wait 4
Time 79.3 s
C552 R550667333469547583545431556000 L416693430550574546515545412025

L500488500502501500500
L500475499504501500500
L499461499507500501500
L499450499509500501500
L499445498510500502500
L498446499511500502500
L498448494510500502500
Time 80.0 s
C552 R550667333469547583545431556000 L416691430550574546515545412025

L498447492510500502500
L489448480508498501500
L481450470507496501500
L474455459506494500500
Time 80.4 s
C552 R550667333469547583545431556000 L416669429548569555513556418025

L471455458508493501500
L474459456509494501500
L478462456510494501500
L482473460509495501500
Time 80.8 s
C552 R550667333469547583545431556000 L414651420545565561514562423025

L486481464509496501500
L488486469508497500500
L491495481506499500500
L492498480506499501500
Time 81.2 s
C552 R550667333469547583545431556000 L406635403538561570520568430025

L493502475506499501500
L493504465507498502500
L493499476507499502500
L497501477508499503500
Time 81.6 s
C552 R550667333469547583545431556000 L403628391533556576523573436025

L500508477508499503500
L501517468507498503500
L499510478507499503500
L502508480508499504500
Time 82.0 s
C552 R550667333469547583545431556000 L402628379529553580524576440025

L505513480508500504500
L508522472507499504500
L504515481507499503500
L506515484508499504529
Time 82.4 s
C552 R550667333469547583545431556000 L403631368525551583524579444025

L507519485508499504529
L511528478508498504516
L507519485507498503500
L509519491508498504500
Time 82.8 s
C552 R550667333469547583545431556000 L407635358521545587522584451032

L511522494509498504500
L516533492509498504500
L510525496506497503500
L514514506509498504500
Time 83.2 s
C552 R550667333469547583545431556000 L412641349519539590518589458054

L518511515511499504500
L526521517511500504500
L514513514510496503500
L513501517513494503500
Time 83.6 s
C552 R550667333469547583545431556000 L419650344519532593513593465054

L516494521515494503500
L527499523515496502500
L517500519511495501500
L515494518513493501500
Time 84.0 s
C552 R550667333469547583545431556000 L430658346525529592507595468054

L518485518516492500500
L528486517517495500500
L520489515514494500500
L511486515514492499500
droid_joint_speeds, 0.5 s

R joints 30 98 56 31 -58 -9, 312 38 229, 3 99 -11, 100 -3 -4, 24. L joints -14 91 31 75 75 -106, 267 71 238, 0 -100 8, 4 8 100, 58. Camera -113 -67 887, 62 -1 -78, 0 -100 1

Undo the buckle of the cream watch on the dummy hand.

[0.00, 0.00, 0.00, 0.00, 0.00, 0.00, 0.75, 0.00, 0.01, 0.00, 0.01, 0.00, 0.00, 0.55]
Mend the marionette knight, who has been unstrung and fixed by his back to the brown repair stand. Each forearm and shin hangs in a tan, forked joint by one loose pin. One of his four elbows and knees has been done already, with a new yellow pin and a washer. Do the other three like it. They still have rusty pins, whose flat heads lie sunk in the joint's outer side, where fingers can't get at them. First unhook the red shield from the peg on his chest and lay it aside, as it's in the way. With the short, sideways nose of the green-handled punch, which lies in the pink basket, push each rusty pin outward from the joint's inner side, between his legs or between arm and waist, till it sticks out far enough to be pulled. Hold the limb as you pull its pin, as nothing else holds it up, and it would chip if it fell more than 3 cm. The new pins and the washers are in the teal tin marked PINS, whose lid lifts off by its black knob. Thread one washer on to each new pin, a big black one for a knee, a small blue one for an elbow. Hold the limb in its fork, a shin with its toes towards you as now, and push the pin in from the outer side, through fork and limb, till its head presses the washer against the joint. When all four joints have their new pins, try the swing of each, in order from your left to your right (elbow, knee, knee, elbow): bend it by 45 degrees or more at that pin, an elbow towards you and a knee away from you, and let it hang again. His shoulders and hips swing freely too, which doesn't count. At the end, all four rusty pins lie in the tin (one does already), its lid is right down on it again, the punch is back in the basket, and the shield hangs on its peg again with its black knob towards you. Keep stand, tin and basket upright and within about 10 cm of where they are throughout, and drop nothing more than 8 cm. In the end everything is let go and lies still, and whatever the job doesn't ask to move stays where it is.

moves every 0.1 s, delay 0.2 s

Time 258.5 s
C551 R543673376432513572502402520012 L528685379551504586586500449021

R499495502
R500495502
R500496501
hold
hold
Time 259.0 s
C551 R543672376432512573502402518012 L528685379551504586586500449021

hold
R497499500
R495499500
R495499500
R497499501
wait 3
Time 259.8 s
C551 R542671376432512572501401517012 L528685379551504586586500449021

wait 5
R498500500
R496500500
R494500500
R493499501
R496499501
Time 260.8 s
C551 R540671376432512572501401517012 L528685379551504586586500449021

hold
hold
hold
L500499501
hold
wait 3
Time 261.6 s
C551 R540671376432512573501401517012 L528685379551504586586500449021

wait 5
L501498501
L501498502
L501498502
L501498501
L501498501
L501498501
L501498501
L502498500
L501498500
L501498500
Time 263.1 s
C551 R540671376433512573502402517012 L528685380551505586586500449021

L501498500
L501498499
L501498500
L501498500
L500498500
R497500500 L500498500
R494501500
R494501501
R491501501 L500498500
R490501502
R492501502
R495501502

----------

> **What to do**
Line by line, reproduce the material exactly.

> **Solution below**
wait 4
Time 79.3 s
C552 R550667333469547583545431556000 L416693430550574546515545412025

L500488500502501500500
L500475499504501500500
L499461499507500501500
L499450499509500501500
L499445498510500502500
L498446499511500502500
L498448494510500502500
Time 80.0 s
C552 R550667333469547583545431556000 L416691430550574546515545412025

L498447492510500502500
L489448480508498501500
L481450470507496501500
L474455459506494500500
Time 80.4 s
C552 R550667333469547583545431556000 L416669429548569555513556418025

L471455458508493501500
L474459456509494501500
L478462456510494501500
L482473460509495501500
Time 80.8 s
C552 R550667333469547583545431556000 L414651420545565561514562423025

L486481464509496501500
L488486469508497500500
L491495481506499500500
L492498480506499501500
Time 81.2 s
C552 R550667333469547583545431556000 L406635403538561570520568430025

L493502475506499501500
L493504465507498502500
L493499476507499502500
L497501477508499503500
Time 81.6 s
C552 R550667333469547583545431556000 L403628391533556576523573436025

L500508477508499503500
L501517468507498503500
L499510478507499503500
L502508480508499504500
Time 82.0 s
C552 R550667333469547583545431556000 L402628379529553580524576440025

L505513480508500504500
L508522472507499504500
L504515481507499503500
L506515484508499504529
Time 82.4 s
C552 R550667333469547583545431556000 L403631368525551583524579444025

L507519485508499504529
L511528478508498504516
L507519485507498503500
L509519491508498504500
Time 82.8 s
C552 R550667333469547583545431556000 L407635358521545587522584451032

L511522494509498504500
L516533492509498504500
L510525496506497503500
L514514506509498504500
Time 83.2 s
C552 R550667333469547583545431556000 L412641349519539590518589458054

L518511515511499504500
L526521517511500504500
L514513514510496503500
L513501517513494503500
Time 83.6 s
C552 R550667333469547583545431556000 L419650344519532593513593465054

L516494521515494503500
L527499523515496502500
L517500519511495501500
L515494518513493501500
Time 84.0 s
C552 R550667333469547583545431556000 L430658346525529592507595468054

L518485518516492500500
L528486517517495500500
L520489515514494500500
L511486515514492499500
droid_joint_speeds, 0.5 s

R joints 30 98 56 31 -58 -9, 312 38 229, 3 99 -11, 100 -3 -4, 24. L joints -14 91 31 75 75 -106, 267 71 238, 0 -100 8, 4 8 100, 58. Camera -113 -67 887, 62 -1 -78, 0 -100 1

Undo the buckle of the cream watch on the dummy hand.

[0.00, 0.00, 0.00, 0.00, 0.00, 0.00, 0.75, 0.00, 0.01, 0.00, 0.01, 0.00, 0.00, 0.55]
Mend the marionette knight, who has been unstrung and fixed by his back to the brown repair stand. Each forearm and shin hangs in a tan, forked joint by one loose pin. One of his four elbows and knees has been done already, with a new yellow pin and a washer. Do the other three like it. They still have rusty pins, whose flat heads lie sunk in the joint's outer side, where fingers can't get at them. First unhook the red shield from the peg on his chest and lay it aside, as it's in the way. With the short, sideways nose of the green-handled punch, which lies in the pink basket, push each rusty pin outward from the joint's inner side, between his legs or between arm and waist, till it sticks out far enough to be pulled. Hold the limb as you pull its pin, as nothing else holds it up, and it would chip if it fell more than 3 cm. The new pins and the washers are in the teal tin marked PINS, whose lid lifts off by its black knob. Thread one washer on to each new pin, a big black one for a knee, a small blue one for an elbow. Hold the limb in its fork, a shin with its toes towards you as now, and push the pin in from the outer side, through fork and limb, till its head presses the washer against the joint. When all four joints have their new pins, try the swing of each, in order from your left to your right (elbow, knee, knee, elbow): bend it by 45 degrees or more at that pin, an elbow towards you and a knee away from you, and let it hang again. His shoulders and hips swing freely too, which doesn't count. At the end, all four rusty pins lie in the tin (one does already), its lid is right down on it again, the punch is back in the basket, and the shield hangs on its peg again with its black knob towards you. Keep stand, tin and basket upright and within about 10 cm of where they are throughout, and drop nothing more than 8 cm. In the end everything is let go and lies still, and whatever the job doesn't ask to move stays where it is.

moves every 0.1 s, delay 0.2 s

Time 258.5 s
C551 R543673376432513572502402520012 L528685379551504586586500449021

R499495502
R500495502
R500496501
hold
hold
Time 259.0 s
C551 R543672376432512573502402518012 L528685379551504586586500449021

hold
R497499500
R495499500
R495499500
R497499501
wait 3
Time 259.8 s
C551 R542671376432512572501401517012 L528685379551504586586500449021

wait 5
R498500500
R496500500
R494500500
R493499501
R496499501
Time 260.8 s
C551 R540671376432512572501401517012 L528685379551504586586500449021

hold
hold
hold
L500499501
hold
wait 3
Time 261.6 s
C551 R540671376432512573501401517012 L528685379551504586586500449021

wait 5
L501498501
L501498502
L501498502
L501498501
L501498501
L501498501
L501498501
L502498500
L501498500
L501498500
Time 263.1 s
C551 R540671376433512573502402517012 L528685380551505586586500449021

L501498500
L501498499
L501498500
L501498500
L500498500
R497500500 L500498500
R494501500
R494501501
R491501501 L500498500
R490501502
R492501502
R495501502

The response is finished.